At the time, the business noted it had taken on $145 million in costs to “significantly reset” the business, though it also suffered a $50 million loss due to high levels of stock clearance and the impact of currency fluctuations.
While Target narrowed its loss in FY17 to $10 million, it’s hard to say how the business has fared since then, since Wesfarmers began reporting Kmart’s and Target’s earnings together, under the Kmart Group banner.
Nevertheless, there are other indications that this “reset” was not enough. In early 2020, Wesfarmers announced it would be shutting down or rebranding more than 160 Target stores across the country – more than half of the 290-odd stores the brand had at the time.

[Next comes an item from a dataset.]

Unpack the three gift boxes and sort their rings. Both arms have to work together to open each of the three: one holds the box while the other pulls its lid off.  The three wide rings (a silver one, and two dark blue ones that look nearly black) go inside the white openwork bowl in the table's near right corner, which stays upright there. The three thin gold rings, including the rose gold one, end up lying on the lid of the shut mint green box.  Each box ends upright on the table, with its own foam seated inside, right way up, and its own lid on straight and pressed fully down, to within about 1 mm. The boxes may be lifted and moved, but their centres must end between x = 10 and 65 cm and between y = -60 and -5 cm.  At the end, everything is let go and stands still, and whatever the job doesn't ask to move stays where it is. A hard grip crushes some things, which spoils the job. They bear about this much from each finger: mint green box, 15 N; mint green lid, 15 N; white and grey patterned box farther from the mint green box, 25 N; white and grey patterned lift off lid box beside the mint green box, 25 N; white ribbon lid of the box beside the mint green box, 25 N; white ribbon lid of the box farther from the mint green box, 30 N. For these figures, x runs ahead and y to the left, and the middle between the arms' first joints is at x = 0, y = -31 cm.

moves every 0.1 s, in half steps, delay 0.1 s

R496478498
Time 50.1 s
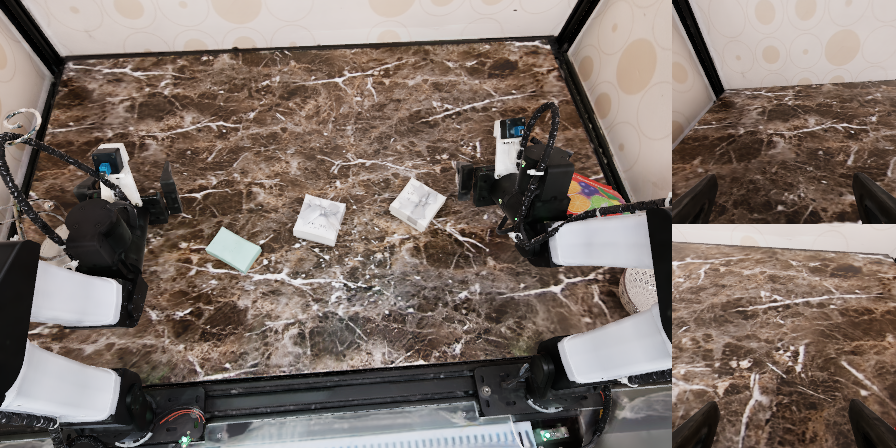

Those stores that were being rebranded would become Kmart or Kmart Hub stores.
It’s tempting to blame the store closures on the beginning of the Covid-19 pandemic, but as director of knowledge enablement at The Lumery Jason Pallant and Queensland University of Technology professor of marketing Gary Mortimer argued, Target’s decline was part of a much deeper trend.
“Its decline is due to a combination of poor market positioning, confusing product strategies, a declining middle class consumer market and too much similarity with Kmart,” the pair wrote.
“The impacts of Covid-19 are just the icing on the cake.”
‘That’s Target’
The mass closures and rebranding left Target with a less complicated network to run, though the move cost Wesfarmers another $41 million, and saw it once again attempting to revitalise the business through a rebrand.
In late 2021, Target refocused on providing ‘affordable quality’, making an effort to highlight improvements in the quality and style of its private-label apparel offering, and signalling that “the old Target [customers] knew and loved is back”.
“We’ve done a lot of listening to customers. We’ve done a lot of listening to team members,” Target’s then-managing director Richard Pearson told Inside Retail. Pearson is now taking up the position of retail director in Wesfarmers’ new health unit following the consolidation.
“We have some tremendously passionate, long-serving team members who are really good advocates for the brand, and they were able to succinctly describe what Target was about when it was at its best.”
The reset was largely aimed at improving the business’ apparel and soft home offering, targeting a core customer of “mums”, according to Wesfarmers’ FY22 Strategy Day presentation.
This shift in focus may also have been meant to differentiate it from Kmart, which has traditionally focused on homewares.
But ultimately, their product offerings are not that different. And with Target having a number of failed resets in its wake, a store network that is smaller than ever, and soon, the same technology behind the scenes as Kmart, it’s getting harder to understand what actually separates the two businesses beyond branding.